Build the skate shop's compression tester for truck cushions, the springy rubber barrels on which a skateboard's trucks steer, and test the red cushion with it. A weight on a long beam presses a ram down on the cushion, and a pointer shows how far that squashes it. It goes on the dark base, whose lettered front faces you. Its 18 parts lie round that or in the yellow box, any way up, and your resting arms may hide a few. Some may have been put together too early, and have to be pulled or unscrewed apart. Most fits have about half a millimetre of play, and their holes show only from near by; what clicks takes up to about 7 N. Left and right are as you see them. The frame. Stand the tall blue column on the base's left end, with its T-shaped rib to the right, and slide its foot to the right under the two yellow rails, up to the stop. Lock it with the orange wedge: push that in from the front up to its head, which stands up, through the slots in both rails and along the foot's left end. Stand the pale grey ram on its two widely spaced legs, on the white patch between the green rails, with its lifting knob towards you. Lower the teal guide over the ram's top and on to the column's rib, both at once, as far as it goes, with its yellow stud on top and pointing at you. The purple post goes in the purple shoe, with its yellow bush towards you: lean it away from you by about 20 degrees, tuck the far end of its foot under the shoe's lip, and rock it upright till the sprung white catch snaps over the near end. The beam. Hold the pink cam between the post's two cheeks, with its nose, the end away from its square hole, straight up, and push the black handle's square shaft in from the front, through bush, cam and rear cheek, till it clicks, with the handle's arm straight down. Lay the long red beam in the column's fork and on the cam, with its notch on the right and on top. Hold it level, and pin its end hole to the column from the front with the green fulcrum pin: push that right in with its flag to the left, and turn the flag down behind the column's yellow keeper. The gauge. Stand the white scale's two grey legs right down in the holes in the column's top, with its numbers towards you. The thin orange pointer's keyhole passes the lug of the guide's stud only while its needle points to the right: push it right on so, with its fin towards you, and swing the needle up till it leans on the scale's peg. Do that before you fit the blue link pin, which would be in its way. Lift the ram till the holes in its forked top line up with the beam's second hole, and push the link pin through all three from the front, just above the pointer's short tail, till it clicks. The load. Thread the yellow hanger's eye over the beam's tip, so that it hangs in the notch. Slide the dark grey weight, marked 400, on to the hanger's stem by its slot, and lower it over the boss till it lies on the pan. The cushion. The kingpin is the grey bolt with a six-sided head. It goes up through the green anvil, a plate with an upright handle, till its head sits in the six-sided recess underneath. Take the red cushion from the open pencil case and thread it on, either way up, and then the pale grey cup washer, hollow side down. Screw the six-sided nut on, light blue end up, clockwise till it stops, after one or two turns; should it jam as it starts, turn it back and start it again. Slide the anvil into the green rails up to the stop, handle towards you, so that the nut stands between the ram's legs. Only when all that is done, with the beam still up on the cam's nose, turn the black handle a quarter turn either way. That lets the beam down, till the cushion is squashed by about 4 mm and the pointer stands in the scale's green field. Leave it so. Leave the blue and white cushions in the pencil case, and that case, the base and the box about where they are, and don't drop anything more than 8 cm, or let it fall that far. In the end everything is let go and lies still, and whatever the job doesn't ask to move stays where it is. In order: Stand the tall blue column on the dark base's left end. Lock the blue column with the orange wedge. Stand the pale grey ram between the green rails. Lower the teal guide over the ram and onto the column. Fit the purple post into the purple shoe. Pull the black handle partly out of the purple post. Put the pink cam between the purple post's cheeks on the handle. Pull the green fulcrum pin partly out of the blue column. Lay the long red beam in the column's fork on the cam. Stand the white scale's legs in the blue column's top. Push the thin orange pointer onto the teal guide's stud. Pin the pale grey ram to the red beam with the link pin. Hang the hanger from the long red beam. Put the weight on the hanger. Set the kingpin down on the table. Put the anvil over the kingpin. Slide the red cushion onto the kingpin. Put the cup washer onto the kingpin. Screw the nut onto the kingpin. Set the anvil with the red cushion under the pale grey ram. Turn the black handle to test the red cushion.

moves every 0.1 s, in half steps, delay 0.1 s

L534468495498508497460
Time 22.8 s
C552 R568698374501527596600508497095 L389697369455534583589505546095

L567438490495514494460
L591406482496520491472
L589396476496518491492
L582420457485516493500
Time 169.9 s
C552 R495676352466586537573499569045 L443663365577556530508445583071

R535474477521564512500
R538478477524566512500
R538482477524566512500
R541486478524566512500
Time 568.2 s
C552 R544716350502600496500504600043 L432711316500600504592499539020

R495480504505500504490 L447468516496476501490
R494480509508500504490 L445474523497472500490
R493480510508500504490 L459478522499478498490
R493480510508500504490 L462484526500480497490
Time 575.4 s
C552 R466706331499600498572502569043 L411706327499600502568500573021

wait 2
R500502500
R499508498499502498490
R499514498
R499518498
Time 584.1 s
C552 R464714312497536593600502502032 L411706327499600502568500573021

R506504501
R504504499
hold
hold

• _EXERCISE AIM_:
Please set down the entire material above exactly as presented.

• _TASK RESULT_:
Build the skate shop's compression tester for truck cushions, the springy rubber barrels on which a skateboard's trucks steer, and test the red cushion with it. A weight on a long beam presses a ram down on the cushion, and a pointer shows how far that squashes it. It goes on the dark base, whose lettered front faces you. Its 18 parts lie round that or in the yellow box, any way up, and your resting arms may hide a few. Some may have been put together too early, and have to be pulled or unscrewed apart. Most fits have about half a millimetre of play, and their holes show only from near by; what clicks takes up to about 7 N. Left and right are as you see them. The frame. Stand the tall blue column on the base's left end, with its T-shaped rib to the right, and slide its foot to the right under the two yellow rails, up to the stop. Lock it with the orange wedge: push that in from the front up to its head, which stands up, through the slots in both rails and along the foot's left end. Stand the pale grey ram on its two widely spaced legs, on the white patch between the green rails, with its lifting knob towards you. Lower the teal guide over the ram's top and on to the column's rib, both at once, as far as it goes, with its yellow stud on top and pointing at you. The purple post goes in the purple shoe, with its yellow bush towards you: lean it away from you by about 20 degrees, tuck the far end of its foot under the shoe's lip, and rock it upright till the sprung white catch snaps over the near end. The beam. Hold the pink cam between the post's two cheeks, with its nose, the end away from its square hole, straight up, and push the black handle's square shaft in from the front, through bush, cam and rear cheek, till it clicks, with the handle's arm straight down. Lay the long red beam in the column's fork and on the cam, with its notch on the right and on top. Hold it level, and pin its end hole to the column from the front with the green fulcrum pin: push that right in with its flag to the left, and turn the flag down behind the column's yellow keeper. The gauge. Stand the white scale's two grey legs right down in the holes in the column's top, with its numbers towards you. The thin orange pointer's keyhole passes the lug of the guide's stud only while its needle points to the right: push it right on so, with its fin towards you, and swing the needle up till it leans on the scale's peg. Do that before you fit the blue link pin, which would be in its way. Lift the ram till the holes in its forked top line up with the beam's second hole, and push the link pin through all three from the front, just above the pointer's short tail, till it clicks. The load. Thread the yellow hanger's eye over the beam's tip, so that it hangs in the notch. Slide the dark grey weight, marked 400, on to the hanger's stem by its slot, and lower it over the boss till it lies on the pan. The cushion. The kingpin is the grey bolt with a six-sided head. It goes up through the green anvil, a plate with an upright handle, till its head sits in the six-sided recess underneath. Take the red cushion from the open pencil case and thread it on, either way up, and then the pale grey cup washer, hollow side down. Screw the six-sided nut on, light blue end up, clockwise till it stops, after one or two turns; should it jam as it starts, turn it back and start it again. Slide the anvil into the green rails up to the stop, handle towards you, so that the nut stands between the ram's legs. Only when all that is done, with the beam still up on the cam's nose, turn the black handle a quarter turn either way. That lets the beam down, till the cushion is squashed by about 4 mm and the pointer stands in the scale's green field. Leave it so. Leave the blue and white cushions in the pencil case, and that case, the base and the box about where they are, and don't drop anything more than 8 cm, or let it fall that far. In the end everything is let go and lies still, and whatever the job doesn't ask to move stays where it is. In order: Stand the tall blue column on the dark base's left end. Lock the blue column with the orange wedge. Stand the pale grey ram between the green rails. Lower the teal guide over the ram and onto the column. Fit the purple post into the purple shoe. Pull the black handle partly out of the purple post. Put the pink cam between the purple post's cheeks on the handle. Pull the green fulcrum pin partly out of the blue column. Lay the long red beam in the column's fork on the cam. Stand the white scale's legs in the blue column's top. Push the thin orange pointer onto the teal guide's stud. Pin the pale grey ram to the red beam with the link pin. Hang the hanger from the long red beam. Put the weight on the hanger. Set the kingpin down on the table. Put the anvil over the kingpin. Slide the red cushion onto the kingpin. Put the cup washer onto the kingpin. Screw the nut onto the kingpin. Set the anvil with the red cushion under the pale grey ram. Turn the black handle to test the red cushion.

moves every 0.1 s, in half steps, delay 0.1 s

L534468495498508497460
Time 22.8 s
C552 R568698374501527596600508497095 L389697369455534583589505546095

L567438490495514494460
L591406482496520491472
L589396476496518491492
L582420457485516493500
Time 169.9 s
C552 R495676352466586537573499569045 L443663365577556530508445583071

R535474477521564512500
R538478477524566512500
R538482477524566512500
R541486478524566512500
Time 568.2 s
C552 R544716350502600496500504600043 L432711316500600504592499539020

R495480504505500504490 L447468516496476501490
R494480509508500504490 L445474523497472500490
R493480510508500504490 L459478522499478498490
R493480510508500504490 L462484526500480497490
Time 575.4 s
C552 R466706331499600498572502569043 L411706327499600502568500573021

wait 2
R500502500
R499508498499502498490
R499514498
R499518498
Time 584.1 s
C552 R464714312497536593600502502032 L411706327499600502568500573021

R506504501
R504504499
hold
hold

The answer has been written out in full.